Whitney emailed this to me via SOAM a couple of weeks ago, not knowing about TIAW. I asked her if she’d like me to post it here and she agreed. Posts like this are exactly what TIAW is for. <3 -Bonnie
I’ve known of your website for many years but I’ve never had the courage to write in. I’m afraid I don’t belong because the thing is, I’m not a mother. I’ve never had a baby. I’ve never had sex. I’ve never had a boyfriend, or even kissed a man. It is all because I am so ashamed and embarrassed of my body. It is deformed and I can’t even proclaim it’s from the beauty of being a mother.

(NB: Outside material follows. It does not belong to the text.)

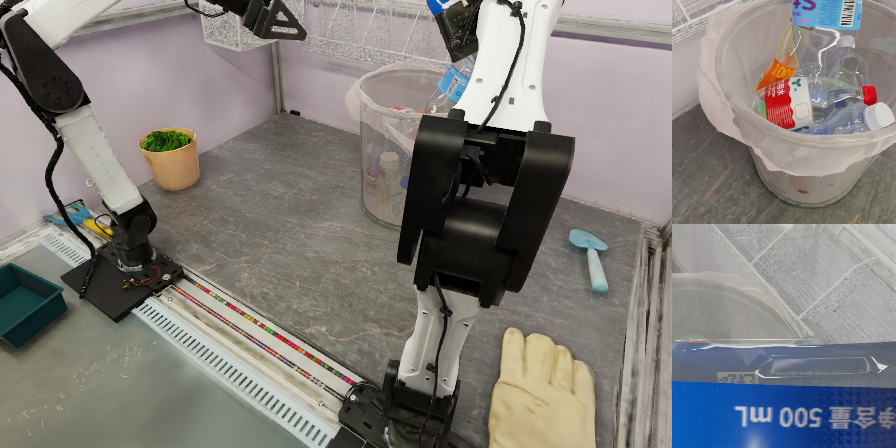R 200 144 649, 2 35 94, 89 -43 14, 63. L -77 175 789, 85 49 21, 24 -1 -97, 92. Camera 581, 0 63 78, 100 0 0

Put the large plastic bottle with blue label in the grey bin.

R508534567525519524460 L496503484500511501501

I’m 22 years old and my breasts are incredibly asymmetrical. I know most women have this problem, but with me it is to an extreme. My right breast is a full C-cup. My deformed left breast is a flat AA-cup. It has always been this way, and because of it, I have never felt beautiful a day in my life. I see every day how big, perfect breasts are worshipped and it is a painful reminder that I will never have a husband or a baby because no one could ever love my stupid breasts. Any man would laugh me right out of the bedroom and ask for a marriage annulment immediately.

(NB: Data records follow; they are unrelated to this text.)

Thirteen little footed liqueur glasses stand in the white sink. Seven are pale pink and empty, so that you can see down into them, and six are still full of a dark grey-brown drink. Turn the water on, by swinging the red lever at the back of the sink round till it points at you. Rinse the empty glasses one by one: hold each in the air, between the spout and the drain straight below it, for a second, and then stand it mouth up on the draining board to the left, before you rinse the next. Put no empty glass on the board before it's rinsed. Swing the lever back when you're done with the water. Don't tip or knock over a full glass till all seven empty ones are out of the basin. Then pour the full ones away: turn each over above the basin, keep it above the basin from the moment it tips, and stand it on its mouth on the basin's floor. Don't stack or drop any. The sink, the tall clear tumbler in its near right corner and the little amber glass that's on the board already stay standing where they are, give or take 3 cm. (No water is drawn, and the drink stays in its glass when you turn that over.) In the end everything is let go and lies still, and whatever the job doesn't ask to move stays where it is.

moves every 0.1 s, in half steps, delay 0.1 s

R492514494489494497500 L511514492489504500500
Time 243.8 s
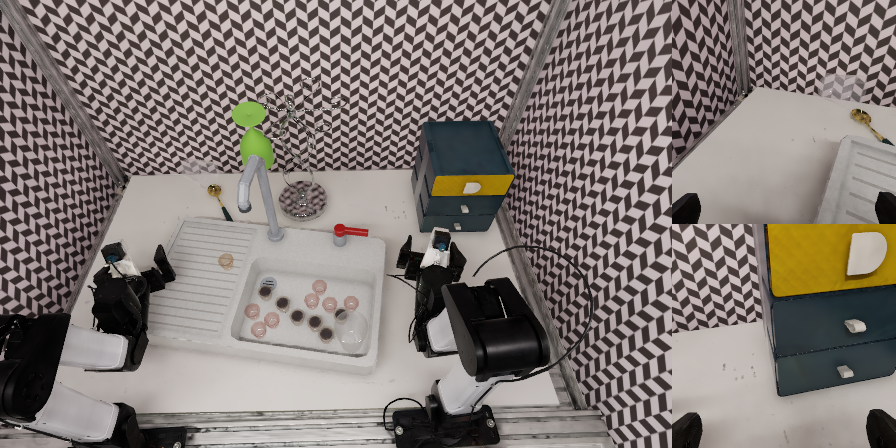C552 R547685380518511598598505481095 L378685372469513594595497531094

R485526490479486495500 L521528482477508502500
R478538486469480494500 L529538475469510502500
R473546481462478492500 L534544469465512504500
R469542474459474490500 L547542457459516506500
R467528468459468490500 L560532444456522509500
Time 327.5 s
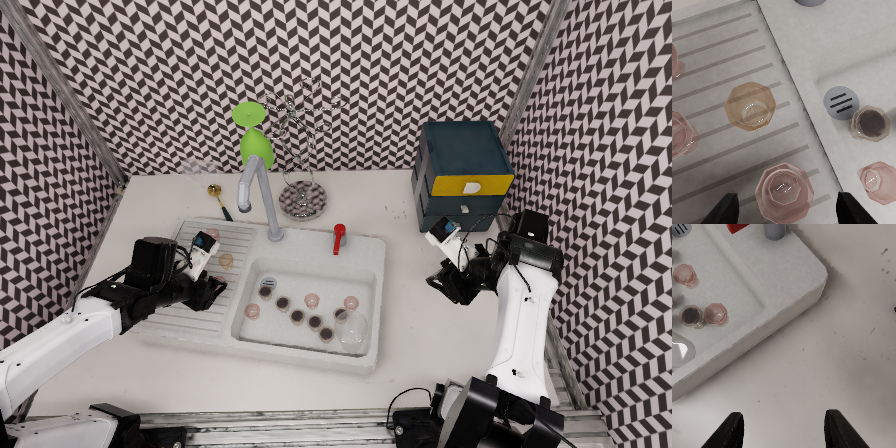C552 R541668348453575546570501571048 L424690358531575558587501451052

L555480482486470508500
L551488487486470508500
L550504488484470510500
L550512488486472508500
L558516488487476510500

I honestly don’t know what to do. It depresses me so much I can’t even put into words. It seeps into every aspect of my life. I can’t feel happy for long about anything without thinking about my breasts. They always bring my mood crashing down again. I know you can have gel pads put into your bra, and I’ve tried this, only to bawl my eyes out when I take them out. It makes me feel worse because it makes me feel like I have to be fake to be even remotely sexy or beautiful.
Every website I try to visit just pumps surgery, surgery, surgery. None of them have offered any suggestions on how to love your body the way it is. That’s what I WANT to do, desperately. I’m a college student struggling every day just to pay my tuition, there is no way I could afford surgery and again, it just feels fake to me. I want to look into the mirror naked and feel beautiful for once in my life, with my body the way it is. I want to accept and love myself, but I don’t know how or if I ever will. I was hoping maybe you or someone at your site could help me, because I feel like I am at the end of my rope.